The horse with the dray went on.

William Salway deposed to seeing the horse gallop along Kent-street, then into Market-street, and afterwards into Clarence-street. When it arrived near Broughton-lane, constable Hawkins rushed out towards the animal, and after running alongside of it for about ten yards, he endeavoured to seize the reins, but fell, and one of the wheels immediately afterwards passed over his head. The cart was then tipped up.

Hawkins died at once. His body was conveyed to the Infirmary. Dr. Williamson deposed that death arose from a compound depressed fracture of the skull.

A verdict of accidental death was returned.



Kiama Independent & Shoalhaven Advertiser ( NSW )     Friday  8 July 1881    P 2


A shocking accident happened early on Saturday morning in Clarence-street, which caused the death of a police constable named James Hawkins.

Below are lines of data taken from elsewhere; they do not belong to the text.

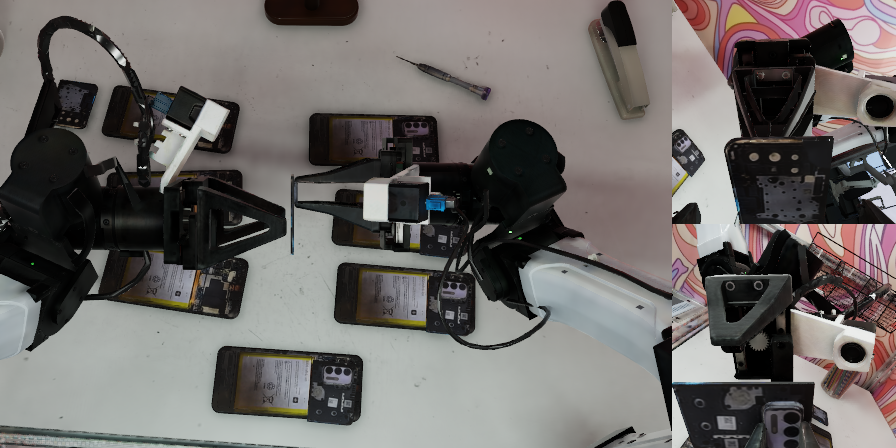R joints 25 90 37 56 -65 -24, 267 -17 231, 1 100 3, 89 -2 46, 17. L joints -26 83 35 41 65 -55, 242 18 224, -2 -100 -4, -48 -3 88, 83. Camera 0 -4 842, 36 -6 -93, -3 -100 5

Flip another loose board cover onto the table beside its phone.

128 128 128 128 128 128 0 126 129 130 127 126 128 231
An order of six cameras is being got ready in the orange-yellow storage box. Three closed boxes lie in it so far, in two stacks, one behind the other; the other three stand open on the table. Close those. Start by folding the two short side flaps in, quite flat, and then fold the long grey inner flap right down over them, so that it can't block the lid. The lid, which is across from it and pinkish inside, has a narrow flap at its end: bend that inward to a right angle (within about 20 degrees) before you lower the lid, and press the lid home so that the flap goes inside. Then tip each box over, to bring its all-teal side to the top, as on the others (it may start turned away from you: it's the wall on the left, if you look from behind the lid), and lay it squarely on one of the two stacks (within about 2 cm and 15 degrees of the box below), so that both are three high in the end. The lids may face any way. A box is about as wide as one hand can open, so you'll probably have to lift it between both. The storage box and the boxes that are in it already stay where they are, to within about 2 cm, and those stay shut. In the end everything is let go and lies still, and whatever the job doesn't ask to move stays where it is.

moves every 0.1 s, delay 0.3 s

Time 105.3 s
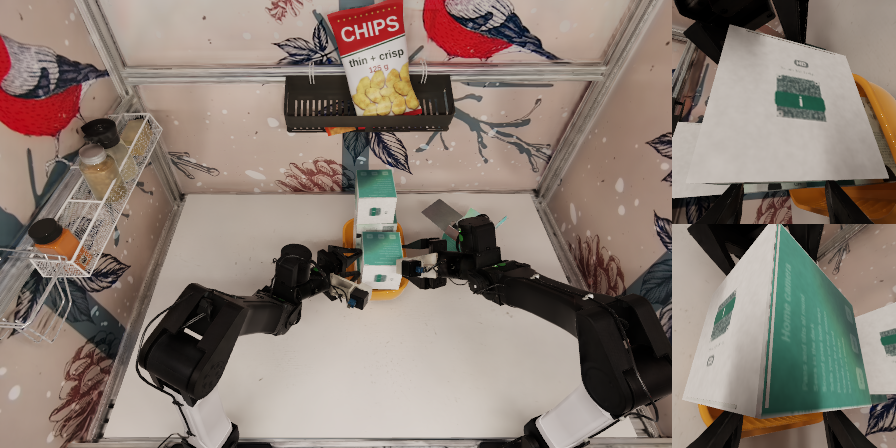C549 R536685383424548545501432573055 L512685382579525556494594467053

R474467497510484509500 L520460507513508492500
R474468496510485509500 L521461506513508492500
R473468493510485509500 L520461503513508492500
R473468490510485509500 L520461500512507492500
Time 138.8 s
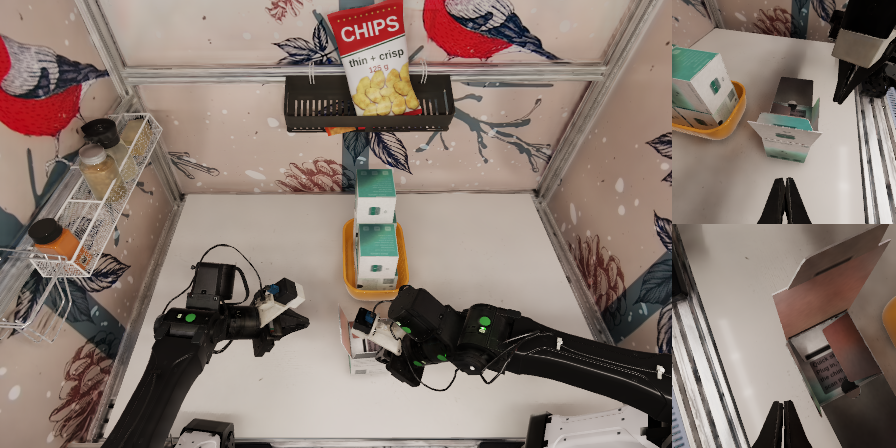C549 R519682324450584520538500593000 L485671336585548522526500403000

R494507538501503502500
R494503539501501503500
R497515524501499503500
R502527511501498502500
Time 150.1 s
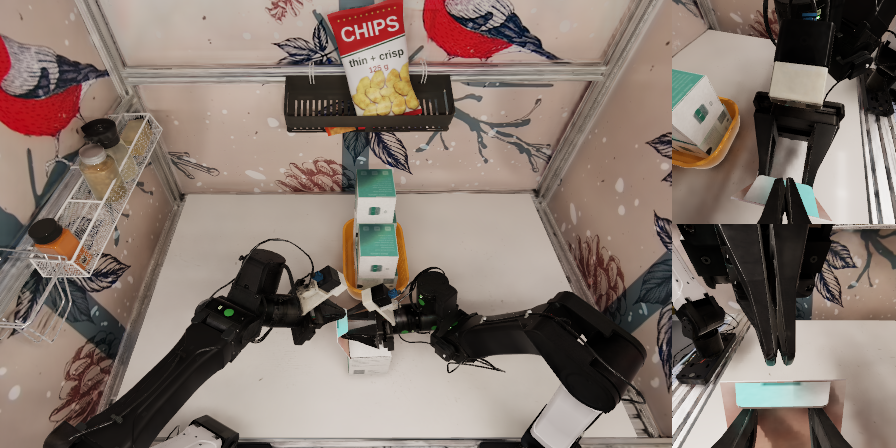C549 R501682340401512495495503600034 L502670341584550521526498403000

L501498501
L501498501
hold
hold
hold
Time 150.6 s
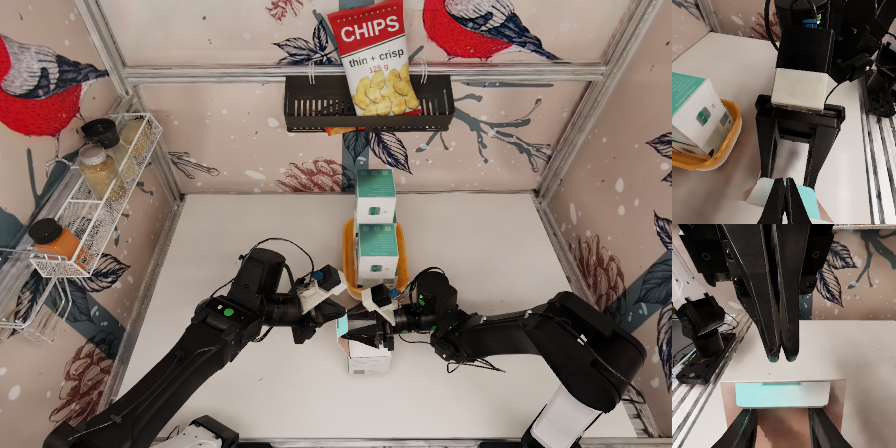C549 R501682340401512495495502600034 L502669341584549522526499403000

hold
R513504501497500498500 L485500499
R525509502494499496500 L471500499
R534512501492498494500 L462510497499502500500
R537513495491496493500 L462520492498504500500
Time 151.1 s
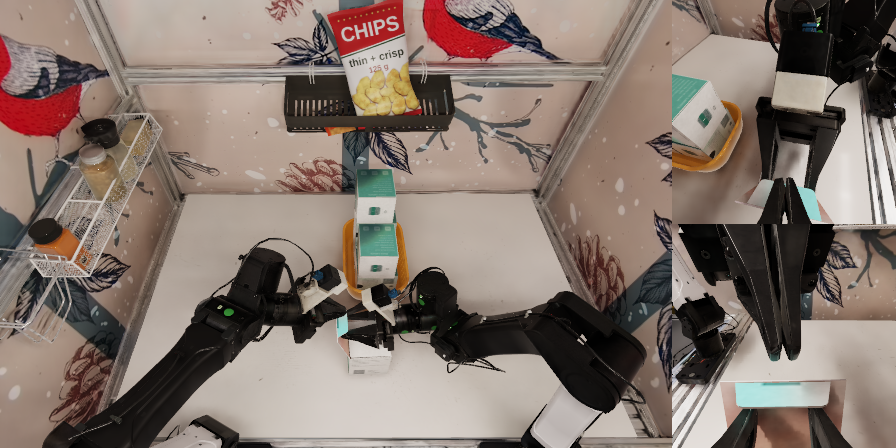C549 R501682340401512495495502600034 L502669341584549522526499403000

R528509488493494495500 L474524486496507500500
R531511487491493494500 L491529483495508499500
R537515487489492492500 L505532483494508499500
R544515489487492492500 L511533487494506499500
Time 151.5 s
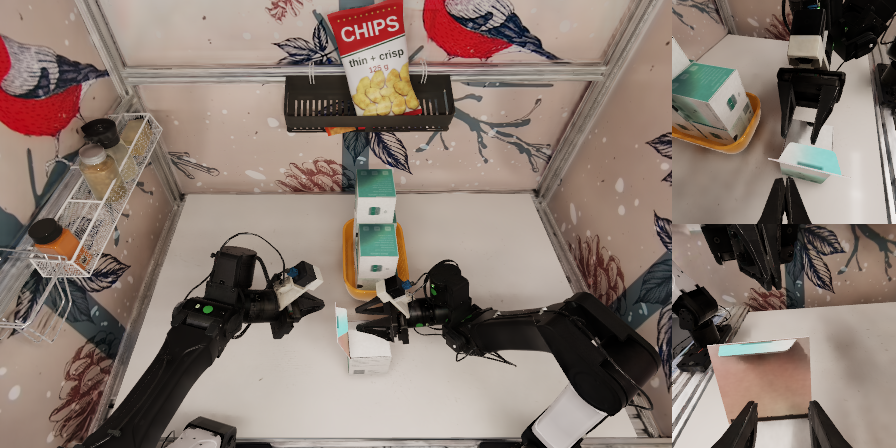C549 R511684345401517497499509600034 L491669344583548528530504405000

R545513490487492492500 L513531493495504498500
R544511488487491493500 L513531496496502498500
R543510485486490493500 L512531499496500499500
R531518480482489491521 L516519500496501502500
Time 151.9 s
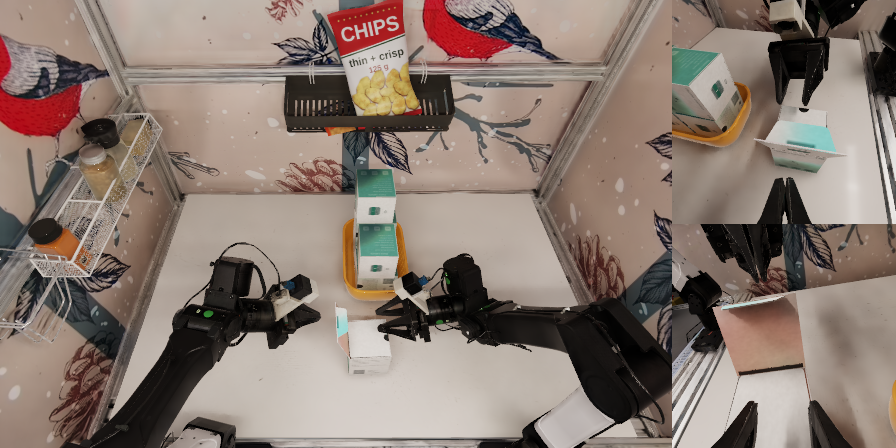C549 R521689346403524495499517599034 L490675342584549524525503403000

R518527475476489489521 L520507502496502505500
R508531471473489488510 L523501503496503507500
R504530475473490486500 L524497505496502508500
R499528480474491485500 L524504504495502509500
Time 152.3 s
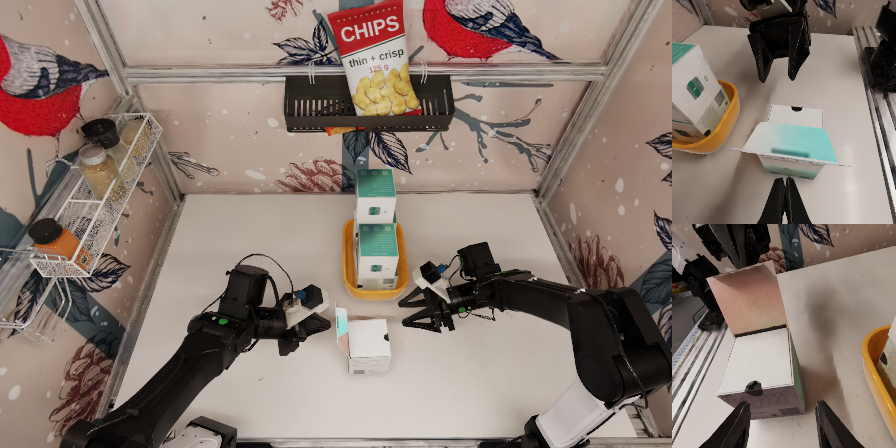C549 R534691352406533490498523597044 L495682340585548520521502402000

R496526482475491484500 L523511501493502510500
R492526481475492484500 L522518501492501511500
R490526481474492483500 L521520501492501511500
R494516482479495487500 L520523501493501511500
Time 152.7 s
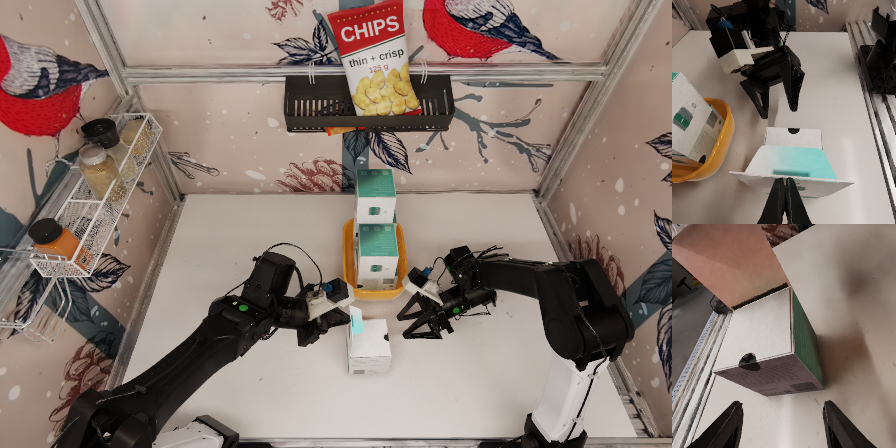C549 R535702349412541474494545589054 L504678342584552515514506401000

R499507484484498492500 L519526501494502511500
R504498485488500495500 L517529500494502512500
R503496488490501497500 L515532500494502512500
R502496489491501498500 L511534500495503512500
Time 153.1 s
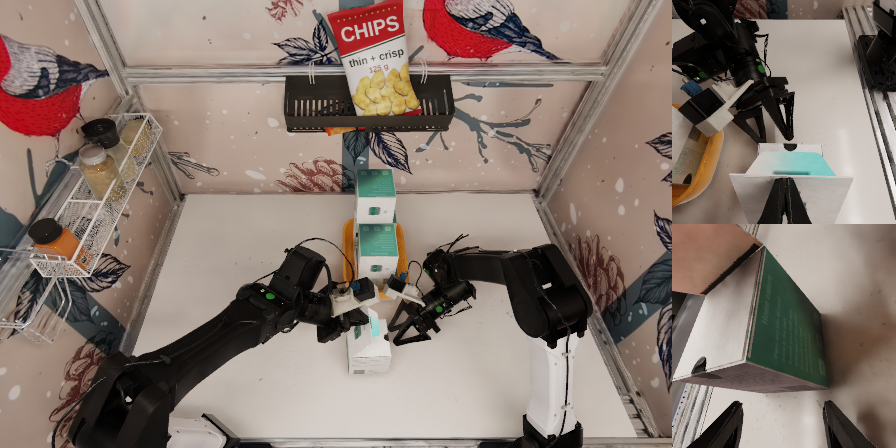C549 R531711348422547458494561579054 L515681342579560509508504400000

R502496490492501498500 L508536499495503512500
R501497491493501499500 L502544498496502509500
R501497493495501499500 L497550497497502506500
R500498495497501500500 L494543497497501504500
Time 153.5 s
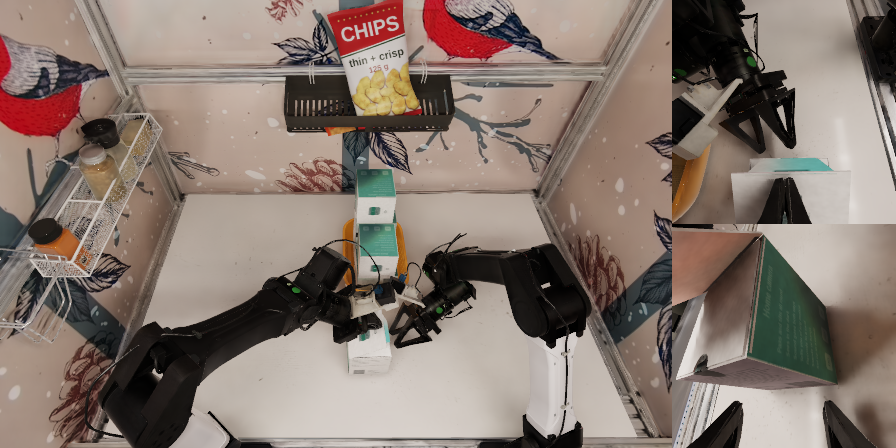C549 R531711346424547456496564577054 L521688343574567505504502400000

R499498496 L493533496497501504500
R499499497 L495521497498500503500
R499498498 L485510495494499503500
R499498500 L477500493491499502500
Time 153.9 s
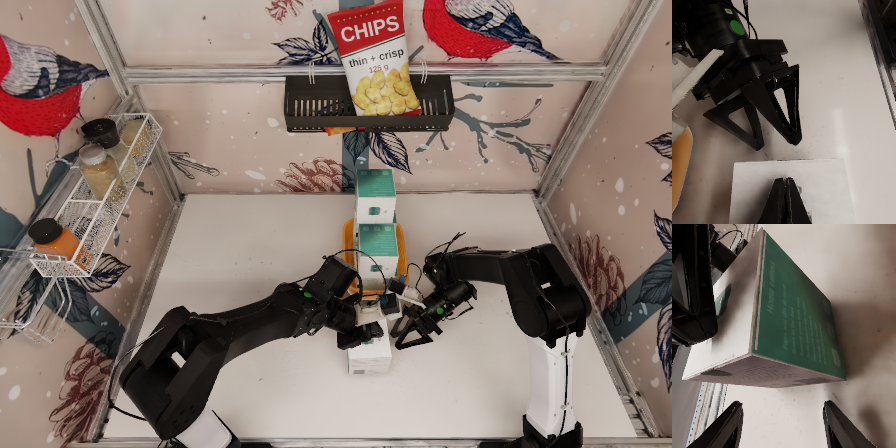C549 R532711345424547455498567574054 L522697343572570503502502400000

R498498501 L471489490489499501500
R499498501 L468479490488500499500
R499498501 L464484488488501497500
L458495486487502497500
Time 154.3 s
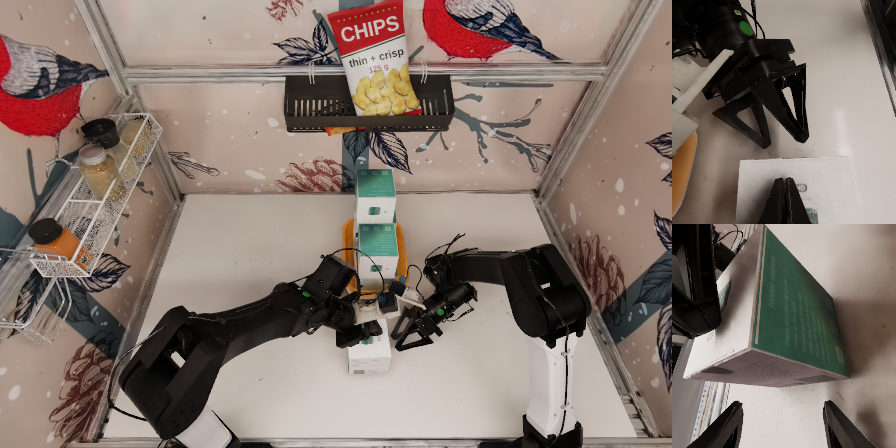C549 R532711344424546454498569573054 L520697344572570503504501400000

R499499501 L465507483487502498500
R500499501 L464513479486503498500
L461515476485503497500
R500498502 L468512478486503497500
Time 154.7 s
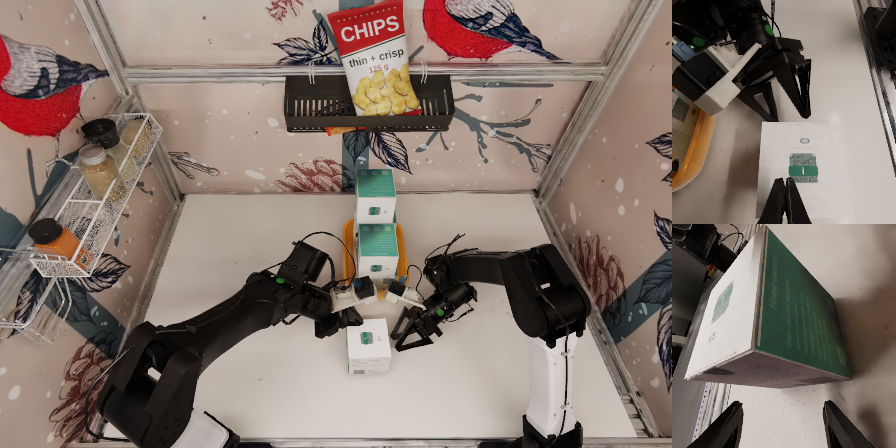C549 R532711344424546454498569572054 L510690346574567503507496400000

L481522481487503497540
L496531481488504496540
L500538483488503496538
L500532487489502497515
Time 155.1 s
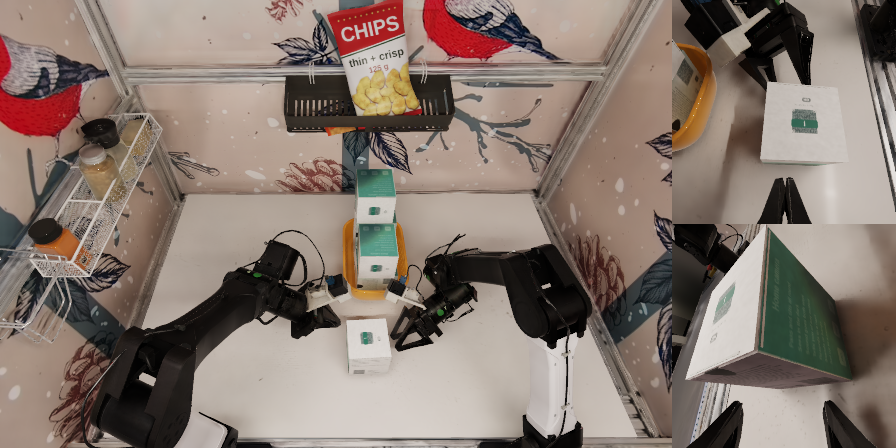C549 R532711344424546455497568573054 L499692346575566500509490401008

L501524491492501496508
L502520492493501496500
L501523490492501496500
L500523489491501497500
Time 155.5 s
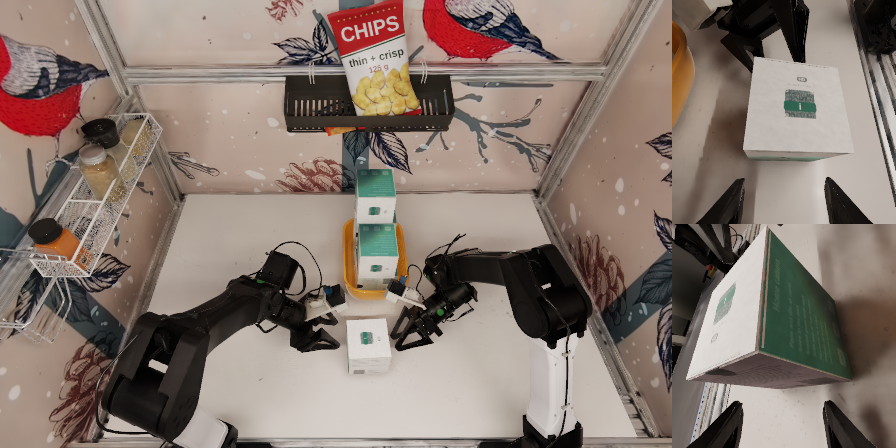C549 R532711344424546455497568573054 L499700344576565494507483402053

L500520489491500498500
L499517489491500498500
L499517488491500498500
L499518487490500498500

At about eight o’clock that morning a man named Downer was driving an empty tip-dray along Kent-street.

He was going along at a walk, when he was overtaken by a waggon and two horses, the noise of which startled his mare, and caused her to bolt.

Downer was thrown out, and getting entangled with the reins was dragged a few yards.

The frightened animal then galloped off with the dray into Clarence street.

Constable Hawkins, who happened to be there on duty, ran after and attempted to stop the runaway horse, and succeeded in clutching the reins, when his foot slipped. He fell forward on his face in the road, and in a moment afterwards, the wheel of the vehicle passed over his head, killing him on the spot. The accident was witnessed by several persons, who ran to help the poor fellow, but it was seen that he was past all aid, his skull being crushed in on one side.

The deceased was conveyed to the Infirmary, and two hours later an inquest was held on the remains by the City Coroner and a jury, who found a verdict of accidental death.

Hawkins was a promising young man, who had only very recently joined the police force, and it so happened that the day he thus met his death was the first time he had been sent out on day duty.